Absence de compromis
Selon ce député de la troïka, l'annonce par certains d'un brouillon prêt constitue de la surenchère politique, d'autant plus que certaines commissions n'ont pas encore achevé leurs travaux. Pis encore, le président de la commission du pouvoir législatif et du pouvoir exécutif et de la relation entre eux, Amor Chettoui, avait déjà signalé «qu'au vu des positions déclarées lors des débats, il est presque impossible de trouver des compromis». «Nous nous dirigeons donc vers un référendum selon l'article trois de l'Organisation provisoire des pouvoirs publics, dont la rédaction comporte plusieurs lacunes», a-t-il souligné, attirant l'attention sur le fait que «un tel référendum constitue un très mauvais signal pour la population qui s'attendait à un compromis comme n'ont cessé de répéter les différents dirigeants politiques lorsqu'ils parlaient de la Constitution».

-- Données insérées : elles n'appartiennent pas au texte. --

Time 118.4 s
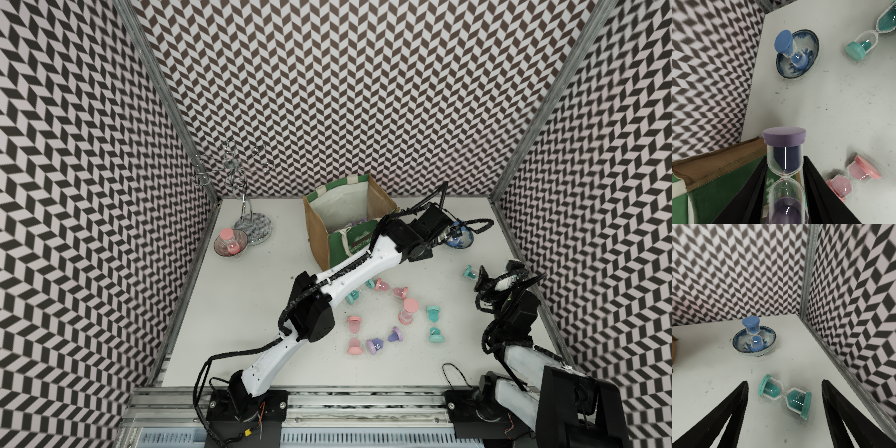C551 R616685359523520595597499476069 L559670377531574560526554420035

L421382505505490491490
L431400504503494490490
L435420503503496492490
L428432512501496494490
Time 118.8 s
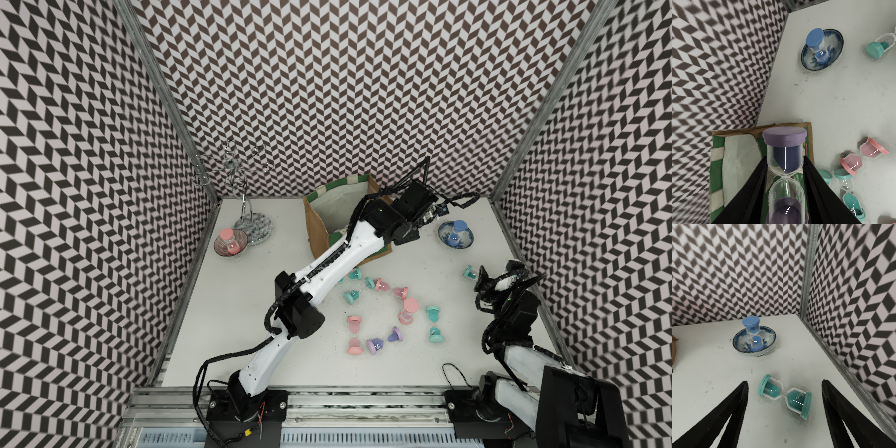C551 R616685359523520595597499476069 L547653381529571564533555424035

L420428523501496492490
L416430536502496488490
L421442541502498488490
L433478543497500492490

Le comble de cette situation, a déclaré étonné Samir Bettaïeb, constituant du bloc démocratique (opposition), «c'est de voir des constituants demander des changements au dernier moment, comme ce fut le cas dans la commission de la juridiction judiciaire, financière et constitutionnelle où l'on est revenu sur l'indépendance financière du Conseil supérieur du pouvoir judiciaire à l'avant-dernière réunion, alors que la majorité des députés pensaient que le dossier est clos». Samir Bettaïeb a également attiré l'attention sur le fait que «ce sont toujours les députés d'Ennahda qui sont derrière ces changements de dernière minute, à un point tel que l'on se retrouve pratiquement devant deux projets de Constitution».

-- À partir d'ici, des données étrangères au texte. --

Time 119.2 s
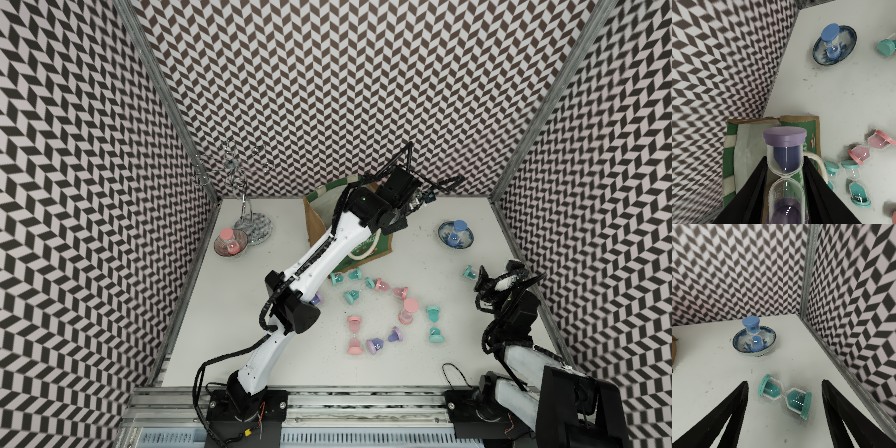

Les différends portent pratiquement sur plusieurs questions fondamentales. «De quel consensus parle-t-on ?», s'est-il interrogé. Constituants hors Ennahda, classe politique et société civile craignent que ces manœuvres du parti islamiste visent à aller vers un référendum avec un double objectif. S'ils gagnent, les islamistes aspirent obtenir à travers ce plébiscite populaire une percée islamisante que la composition actuelle de l'ANC ne peut permettre. S'ils perdent, ils auront perdu juste la bataille de la Constitution et changeront de tactique en vue des élections. Une chose est certaine, les batailles actuelles font découvrir au peuple tunisien et à son élite le vrai visage d'Ennahda.